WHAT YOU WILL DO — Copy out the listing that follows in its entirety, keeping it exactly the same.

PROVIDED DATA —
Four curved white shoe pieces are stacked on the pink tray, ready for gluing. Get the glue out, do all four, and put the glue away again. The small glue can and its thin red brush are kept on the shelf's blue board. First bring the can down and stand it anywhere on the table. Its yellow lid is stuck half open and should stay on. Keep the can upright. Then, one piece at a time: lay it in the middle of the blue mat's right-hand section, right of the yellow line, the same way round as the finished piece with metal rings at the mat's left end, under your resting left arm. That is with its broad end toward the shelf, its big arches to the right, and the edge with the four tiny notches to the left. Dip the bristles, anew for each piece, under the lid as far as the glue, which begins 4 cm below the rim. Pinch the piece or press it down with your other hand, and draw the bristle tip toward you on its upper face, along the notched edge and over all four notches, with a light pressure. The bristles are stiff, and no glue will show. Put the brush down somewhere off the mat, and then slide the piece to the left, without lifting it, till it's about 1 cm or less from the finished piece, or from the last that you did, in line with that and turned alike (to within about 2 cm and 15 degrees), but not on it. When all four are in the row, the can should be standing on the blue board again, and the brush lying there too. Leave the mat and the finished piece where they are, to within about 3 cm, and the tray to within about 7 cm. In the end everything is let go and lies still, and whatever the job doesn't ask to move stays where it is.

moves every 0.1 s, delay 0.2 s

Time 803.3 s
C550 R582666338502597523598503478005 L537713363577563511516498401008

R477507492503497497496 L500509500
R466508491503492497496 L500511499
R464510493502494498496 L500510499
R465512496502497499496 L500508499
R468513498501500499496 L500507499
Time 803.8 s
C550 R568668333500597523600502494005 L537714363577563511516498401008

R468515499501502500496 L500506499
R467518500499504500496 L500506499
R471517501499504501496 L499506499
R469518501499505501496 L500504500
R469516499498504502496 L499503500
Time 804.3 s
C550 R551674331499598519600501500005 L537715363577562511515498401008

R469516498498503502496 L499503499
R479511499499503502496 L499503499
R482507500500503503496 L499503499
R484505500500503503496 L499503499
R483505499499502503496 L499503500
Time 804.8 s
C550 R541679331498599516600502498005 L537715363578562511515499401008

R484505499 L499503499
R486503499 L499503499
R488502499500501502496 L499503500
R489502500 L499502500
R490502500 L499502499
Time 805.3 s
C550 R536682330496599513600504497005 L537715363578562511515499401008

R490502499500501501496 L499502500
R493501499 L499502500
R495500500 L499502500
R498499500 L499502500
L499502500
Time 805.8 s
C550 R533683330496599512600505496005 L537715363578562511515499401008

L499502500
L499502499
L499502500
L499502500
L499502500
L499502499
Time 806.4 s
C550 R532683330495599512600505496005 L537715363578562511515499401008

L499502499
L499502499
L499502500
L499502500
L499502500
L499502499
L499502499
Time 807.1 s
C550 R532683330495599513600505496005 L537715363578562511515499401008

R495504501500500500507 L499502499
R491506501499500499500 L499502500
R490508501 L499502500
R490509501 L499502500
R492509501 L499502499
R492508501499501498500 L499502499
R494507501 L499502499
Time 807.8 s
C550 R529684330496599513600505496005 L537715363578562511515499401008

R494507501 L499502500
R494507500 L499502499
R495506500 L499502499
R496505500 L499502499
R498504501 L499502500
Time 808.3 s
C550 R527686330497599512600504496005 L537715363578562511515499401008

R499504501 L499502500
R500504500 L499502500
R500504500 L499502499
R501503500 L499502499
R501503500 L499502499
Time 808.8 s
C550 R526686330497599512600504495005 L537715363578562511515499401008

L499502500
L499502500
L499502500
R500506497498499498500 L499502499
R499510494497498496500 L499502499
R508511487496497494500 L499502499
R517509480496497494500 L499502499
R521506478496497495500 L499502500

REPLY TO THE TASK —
Four curved white shoe pieces are stacked on the pink tray, ready for gluing. Get the glue out, do all four, and put the glue away again. The small glue can and its thin red brush are kept on the shelf's blue board. First bring the can down and stand it anywhere on the table. Its yellow lid is stuck half open and should stay on. Keep the can upright. Then, one piece at a time: lay it in the middle of the blue mat's right-hand section, right of the yellow line, the same way round as the finished piece with metal rings at the mat's left end, under your resting left arm. That is with its broad end toward the shelf, its big arches to the right, and the edge with the four tiny notches to the left. Dip the bristles, anew for each piece, under the lid as far as the glue, which begins 4 cm below the rim. Pinch the piece or press it down with your other hand, and draw the bristle tip toward you on its upper face, along the notched edge and over all four notches, with a light pressure. The bristles are stiff, and no glue will show. Put the brush down somewhere off the mat, and then slide the piece to the left, without lifting it, till it's about 1 cm or less from the finished piece, or from the last that you did, in line with that and turned alike (to within about 2 cm and 15 degrees), but not on it. When all four are in the row, the can should be standing on the blue board again, and the brush lying there too. Leave the mat and the finished piece where they are, to within about 3 cm, and the tray to within about 7 cm. In the end everything is let go and lies still, and whatever the job doesn't ask to move stays where it is.

moves every 0.1 s, delay 0.2 s

Time 803.3 s
C550 R582666338502597523598503478005 L537713363577563511516498401008

R477507492503497497496 L500509500
R466508491503492497496 L500511499
R464510493502494498496 L500510499
R465512496502497499496 L500508499
R468513498501500499496 L500507499
Time 803.8 s
C550 R568668333500597523600502494005 L537714363577563511516498401008

R468515499501502500496 L500506499
R467518500499504500496 L500506499
R471517501499504501496 L499506499
R469518501499505501496 L500504500
R469516499498504502496 L499503500
Time 804.3 s
C550 R551674331499598519600501500005 L537715363577562511515498401008

R469516498498503502496 L499503499
R479511499499503502496 L499503499
R482507500500503503496 L499503499
R484505500500503503496 L499503499
R483505499499502503496 L499503500
Time 804.8 s
C550 R541679331498599516600502498005 L537715363578562511515499401008

R484505499 L499503499
R486503499 L499503499
R488502499500501502496 L499503500
R489502500 L499502500
R490502500 L499502499
Time 805.3 s
C550 R536682330496599513600504497005 L537715363578562511515499401008

R490502499500501501496 L499502500
R493501499 L499502500
R495500500 L499502500
R498499500 L499502500
L499502500
Time 805.8 s
C550 R533683330496599512600505496005 L537715363578562511515499401008

L499502500
L499502499
L499502500
L499502500
L499502500
L499502499
Time 806.4 s
C550 R532683330495599512600505496005 L537715363578562511515499401008

L499502499
L499502499
L499502500
L499502500
L499502500
L499502499
L499502499
Time 807.1 s
C550 R532683330495599513600505496005 L537715363578562511515499401008

R495504501500500500507 L499502499
R491506501499500499500 L499502500
R490508501 L499502500
R490509501 L499502500
R492509501 L499502499
R492508501499501498500 L499502499
R494507501 L499502499
Time 807.8 s
C550 R529684330496599513600505496005 L537715363578562511515499401008

R494507501 L499502500
R494507500 L499502499
R495506500 L499502499
R496505500 L499502499
R498504501 L499502500
Time 808.3 s
C550 R527686330497599512600504496005 L537715363578562511515499401008

R499504501 L499502500
R500504500 L499502500
R500504500 L499502499
R501503500 L499502499
R501503500 L499502499
Time 808.8 s
C550 R526686330497599512600504495005 L537715363578562511515499401008

L499502500
L499502500
L499502500
R500506497498499498500 L499502499
R499510494497498496500 L499502499
R508511487496497494500 L499502499
R517509480496497494500 L499502499
R521506478496497495500 L499502500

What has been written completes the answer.